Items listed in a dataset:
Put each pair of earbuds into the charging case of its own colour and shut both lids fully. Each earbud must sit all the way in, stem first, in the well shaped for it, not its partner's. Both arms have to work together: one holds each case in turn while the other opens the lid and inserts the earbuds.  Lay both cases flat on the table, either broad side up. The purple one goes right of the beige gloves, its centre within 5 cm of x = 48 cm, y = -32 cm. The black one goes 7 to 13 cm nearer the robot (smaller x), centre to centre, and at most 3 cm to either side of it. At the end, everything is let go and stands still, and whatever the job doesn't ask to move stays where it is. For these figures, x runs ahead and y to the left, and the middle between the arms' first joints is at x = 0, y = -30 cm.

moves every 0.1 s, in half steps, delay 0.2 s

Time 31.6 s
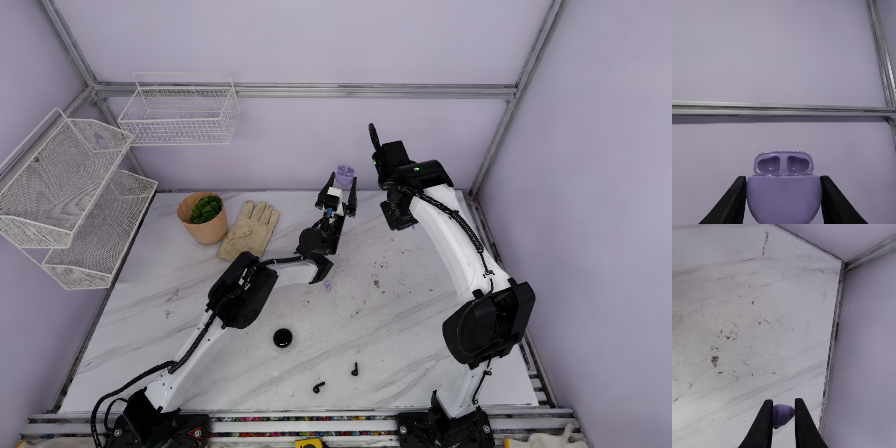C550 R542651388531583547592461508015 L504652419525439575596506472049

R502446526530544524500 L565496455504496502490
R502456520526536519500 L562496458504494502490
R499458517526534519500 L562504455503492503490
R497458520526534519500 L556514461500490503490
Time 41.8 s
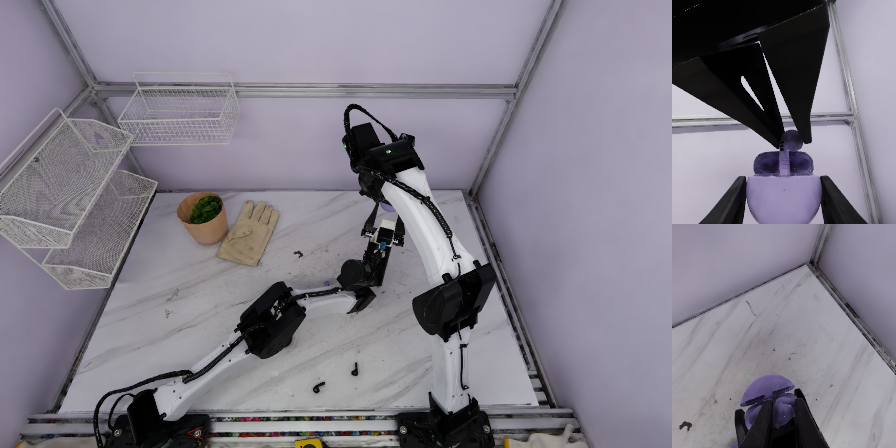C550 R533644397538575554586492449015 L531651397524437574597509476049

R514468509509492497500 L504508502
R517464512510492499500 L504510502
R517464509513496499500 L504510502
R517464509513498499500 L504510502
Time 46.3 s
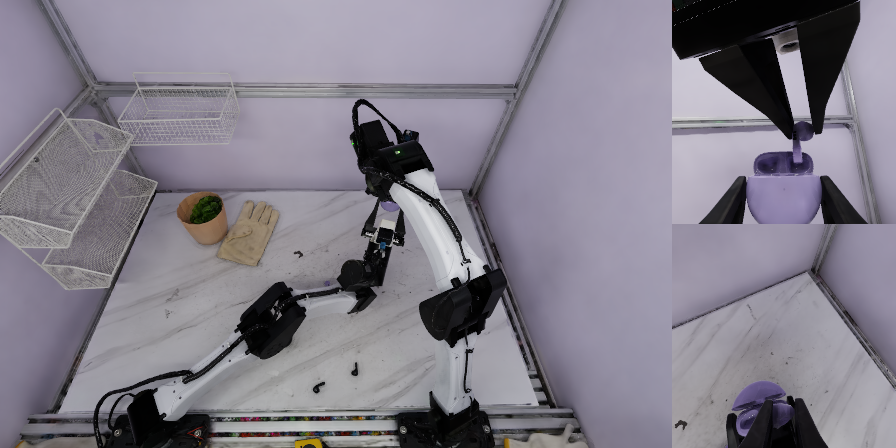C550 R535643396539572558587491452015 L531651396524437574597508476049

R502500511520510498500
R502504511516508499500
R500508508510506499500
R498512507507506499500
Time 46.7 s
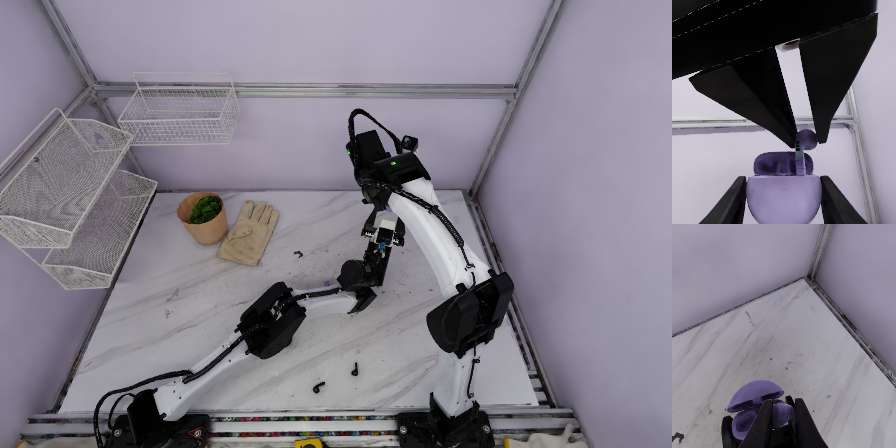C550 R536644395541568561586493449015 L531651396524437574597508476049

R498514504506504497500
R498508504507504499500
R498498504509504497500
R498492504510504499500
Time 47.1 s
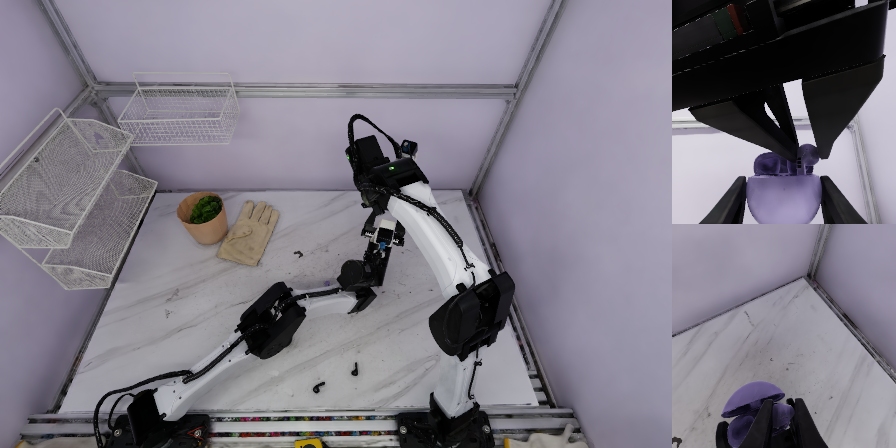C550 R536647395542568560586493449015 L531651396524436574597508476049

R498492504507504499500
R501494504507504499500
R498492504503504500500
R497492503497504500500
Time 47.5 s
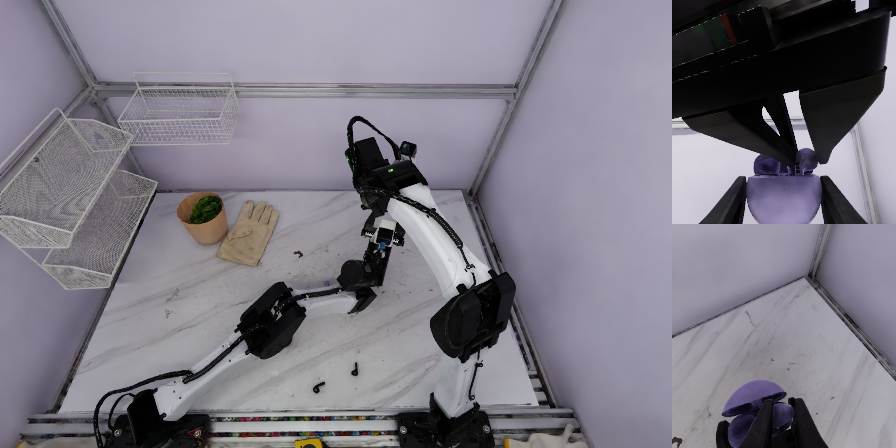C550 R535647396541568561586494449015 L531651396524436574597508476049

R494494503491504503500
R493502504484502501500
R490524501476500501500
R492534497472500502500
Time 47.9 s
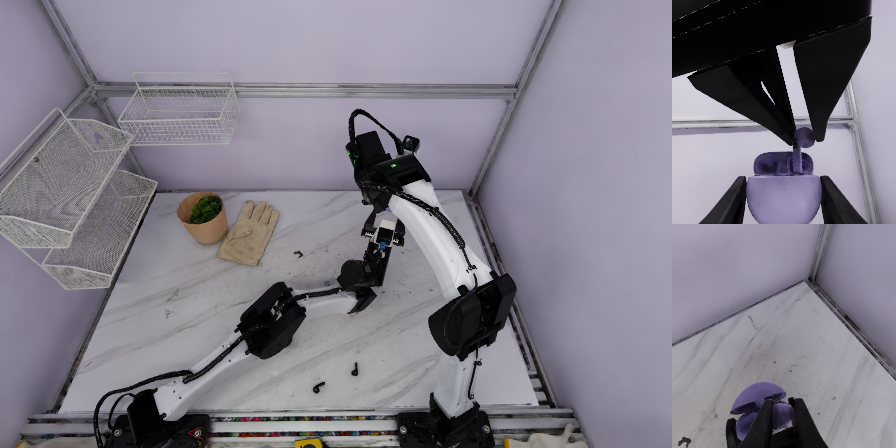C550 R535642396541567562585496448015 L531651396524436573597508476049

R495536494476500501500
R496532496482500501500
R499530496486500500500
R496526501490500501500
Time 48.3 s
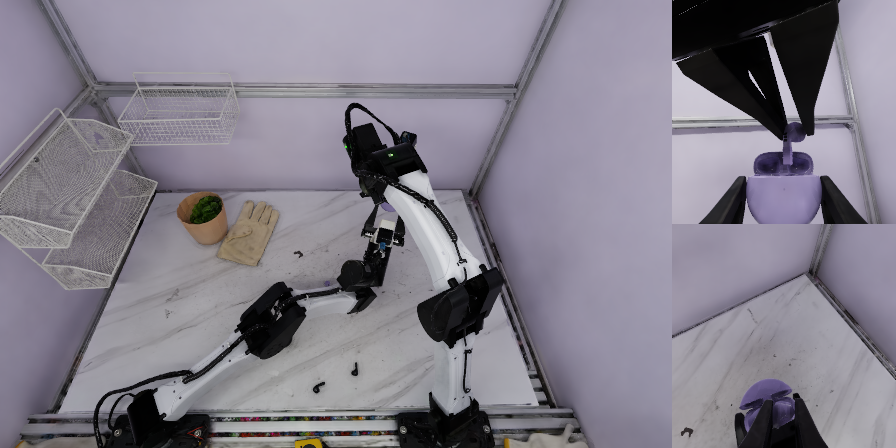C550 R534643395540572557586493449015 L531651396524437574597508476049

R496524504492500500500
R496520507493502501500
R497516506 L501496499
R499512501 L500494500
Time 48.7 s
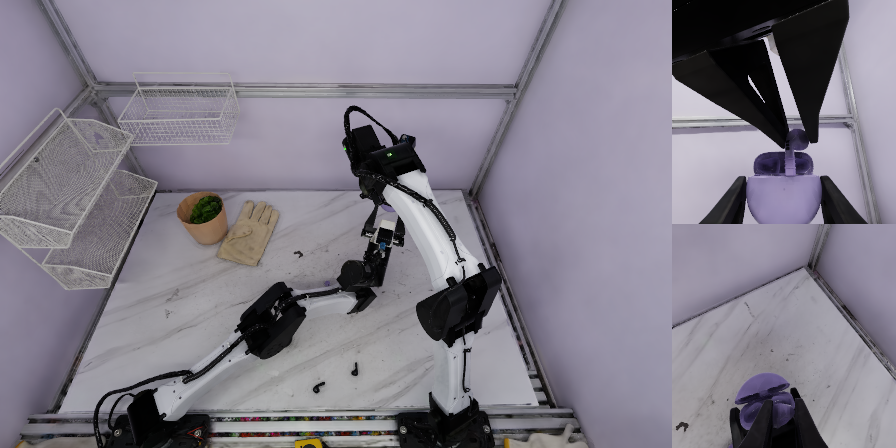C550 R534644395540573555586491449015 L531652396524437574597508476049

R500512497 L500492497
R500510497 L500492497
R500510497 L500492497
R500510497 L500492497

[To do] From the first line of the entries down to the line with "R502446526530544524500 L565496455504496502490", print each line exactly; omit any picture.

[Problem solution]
Put each pair of earbuds into the charging case of its own colour and shut both lids fully. Each earbud must sit all the way in, stem first, in the well shaped for it, not its partner's. Both arms have to work together: one holds each case in turn while the other opens the lid and inserts the earbuds.  Lay both cases flat on the table, either broad side up. The purple one goes right of the beige gloves, its centre within 5 cm of x = 48 cm, y = -32 cm. The black one goes 7 to 13 cm nearer the robot (smaller x), centre to centre, and at most 3 cm to either side of it. At the end, everything is let go and stands still, and whatever the job doesn't ask to move stays where it is. For these figures, x runs ahead and y to the left, and the middle between the arms' first joints is at x = 0, y = -30 cm.

moves every 0.1 s, in half steps, delay 0.2 s

Time 31.6 s
C550 R542651388531583547592461508015 L504652419525439575596506472049

R502446526530544524500 L565496455504496502490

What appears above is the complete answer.